New Delhi: BSE Sensex is down 249 points on Wednesday morning trade as IT stocks face selling pressure.
BSE Sensex is trading at 69,301 points with Infosys, TCS down more than 2 per cent.
Vaishali Parekh, Vice President – Technical Research, Prabhudas Lilladher, said Nifty has been roped in with a tight resistance near 21,000 zone and has witnessed some profit booking during the intraday session to dip towards 2,0850 zone to end in the red near the 20,900 levels.
With near-term support positioned near 20,850 zone, we can expect some consolidation and would need a decisive breach above 21,000 levels to carry on with the uptrend and expect for next higher targets of 21,800-21,900 levels in the coming days with major support lying near 20,550 zone of the rising trendline zone. The support for the day is seen at 20800 while the resistance is seen at 21,050.
V.K. Vijayakumar, Chief Investment Strategist at Geojit Financial Services said the short-term undercurrent of the market is bullish despite the high valuations.
The growth momentum in the economy, the sustained buying by DIIs and retail investors, reversal of the FPI strategy from selling to buying and favourable global cues will keep the market resilient. From the global perspective, tonight’s Fed message is important in setting the global market trend. Markets will wait for the Fed chief’s message before taking a decisive turn.

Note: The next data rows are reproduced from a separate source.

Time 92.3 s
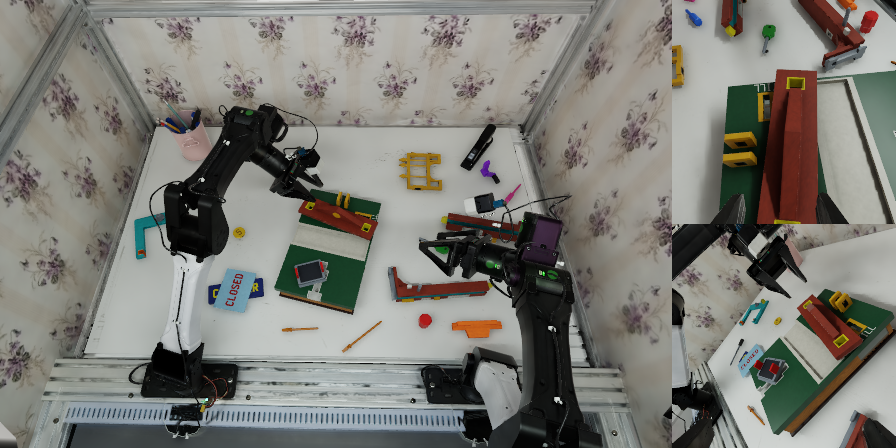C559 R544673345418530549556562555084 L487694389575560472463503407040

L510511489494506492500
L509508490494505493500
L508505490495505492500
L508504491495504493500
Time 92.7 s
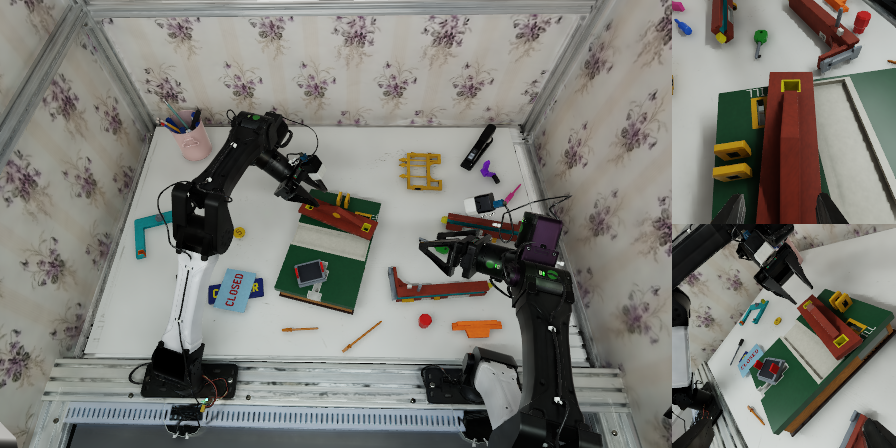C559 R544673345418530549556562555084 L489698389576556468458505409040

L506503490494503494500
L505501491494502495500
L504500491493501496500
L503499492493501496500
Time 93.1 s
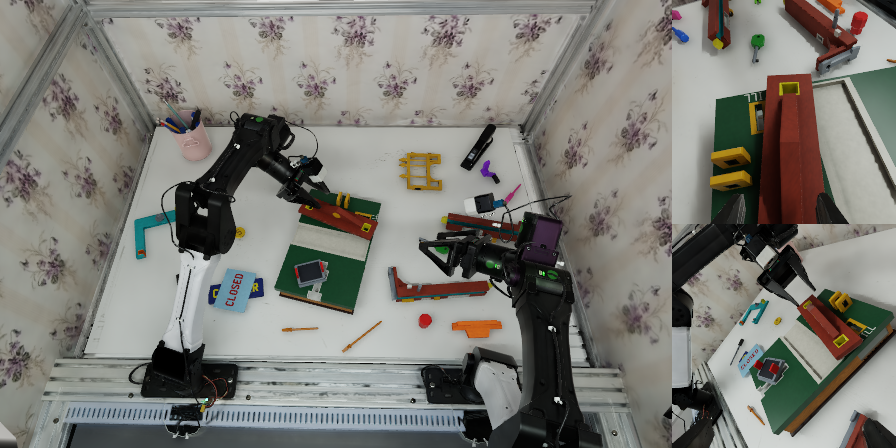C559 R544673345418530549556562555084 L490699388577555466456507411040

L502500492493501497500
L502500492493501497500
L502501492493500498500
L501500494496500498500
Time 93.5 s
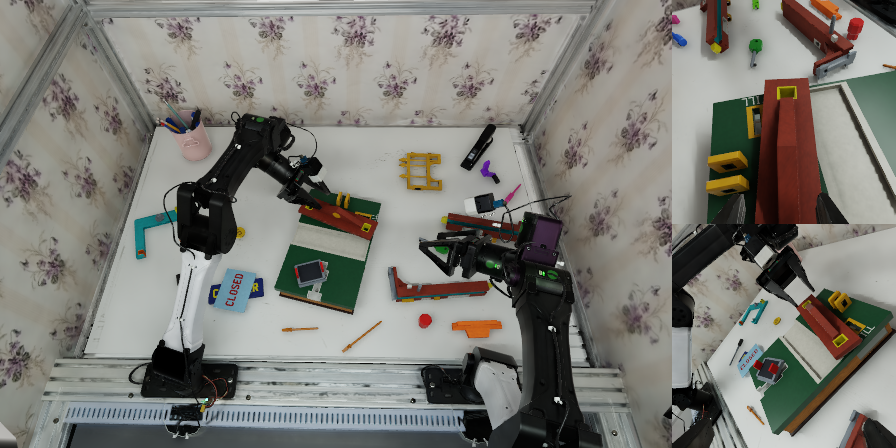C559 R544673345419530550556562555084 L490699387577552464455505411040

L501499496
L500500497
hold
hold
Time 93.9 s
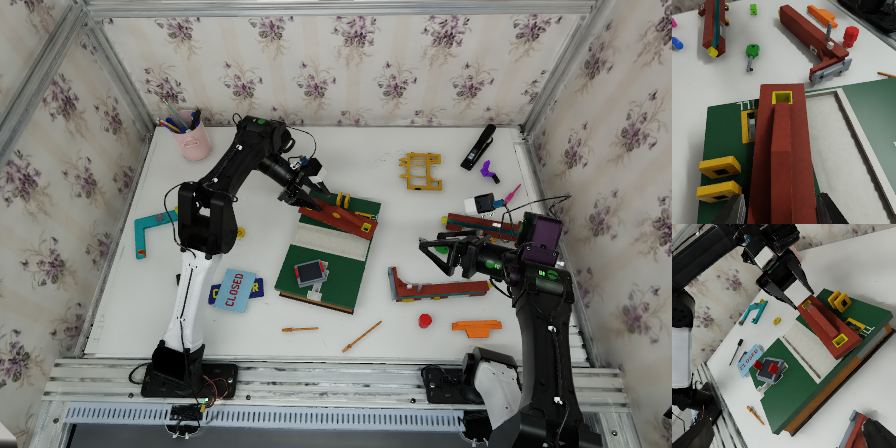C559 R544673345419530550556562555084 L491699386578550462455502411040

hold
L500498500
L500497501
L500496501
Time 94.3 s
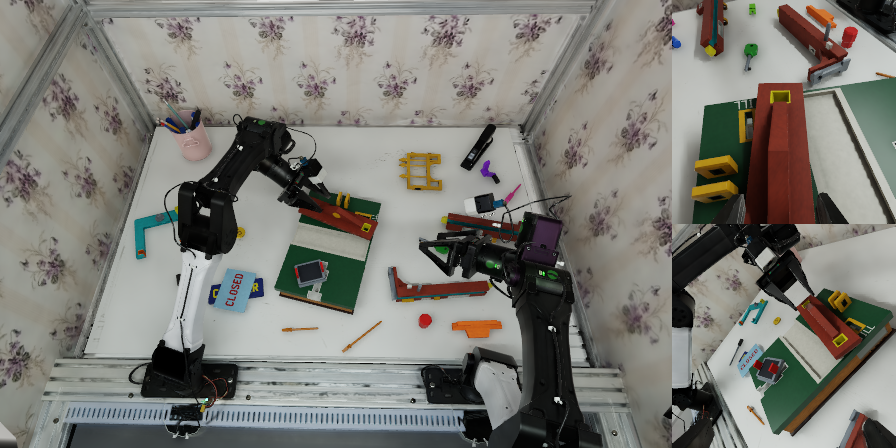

Even though India’s CPI inflation has come higher at 5.55 per cent in November compared to 4.87 per cent in October, this print is lower than the market expectation of 6 per cent. IIP growth of 11.7 per cent in October indicates continuation of the growth momentum in the economy. Steadily declining Brent crude ( now below $74 ) is strengthening India’s macros.
Leading banks, capital goods, cement, oil marketing companies and the leading airline company are on strong wicket, he said.